On Sun, 2007-10-07 at 20:02 +0400, Ivan Sagalaev wrote:
> Malcolm Tredinnick wrote:
> > As soon as
> > you start to move to situations where your publically exposed resources
> > don't map more or less one-to-one onto models, things become a lot
> > trickier and we haven't quite solved that
> 
> Weren't custom descendants of the Resource class designed for this? I 
> even thought they would be the more common application 
> django-rest-interface since you can automatically map models to 
> resources only in simple cases.

Yes, that's the idea and it mostly works pretty well. I agree that
that's the more general case, too -- model mapping is a special case of
that. The main difficulty is automatically creating the correct URLS,
particularly reverse URL mapping.

The Resource class is quite as independent from everything as we would
have liked. I say "we" here because towards the end of the SoC period,
Andreas and I spent quite a long time trying to loosen a few of the
couplings between output classes and the representation classes --
Collection and Responder, in particular -- and we both felt it wasn't as
neat as it could be, but we couldn't see how to improve it.
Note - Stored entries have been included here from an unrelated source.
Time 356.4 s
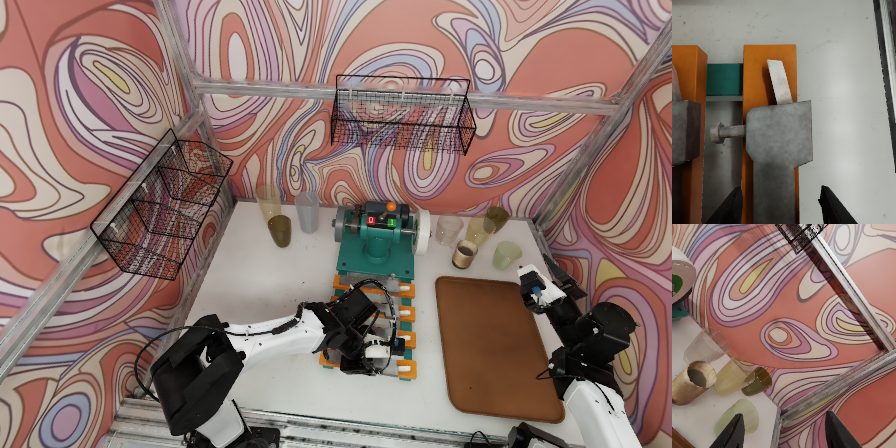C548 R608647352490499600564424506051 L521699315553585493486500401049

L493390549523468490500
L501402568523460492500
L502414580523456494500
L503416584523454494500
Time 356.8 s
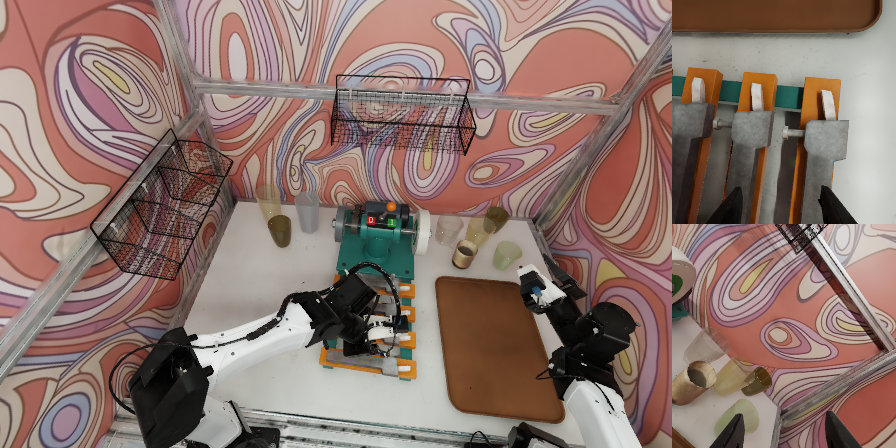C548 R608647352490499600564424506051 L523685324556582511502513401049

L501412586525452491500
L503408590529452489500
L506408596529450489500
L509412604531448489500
That's
probably still work in progress.

My own mental measuring stick during the whole project was to imagine a
case where I was implementing Atom Publishing and using many models to
represent what became a single article resource in the public interface
(I have images, text, metadata, possibly a model with links in it for
validation in the future, etc). You can fit this into Resource
subclasses, but the amount of work you end up doing never really
convinced me that the framework was helping me here. It felt like the
same amount of work as if I did it from scratch, so where was the clear
win in using the framework for this case and did it even feel wrong not
to use it? Again, this isn't a mark against Andreas work, but was more a
case of me trying to test the boundaries.

I should talk to Andreas about posting some of the discussions we had
and where we left of on the wiki and creating a project mailing list so
that other people can get in on the fun here.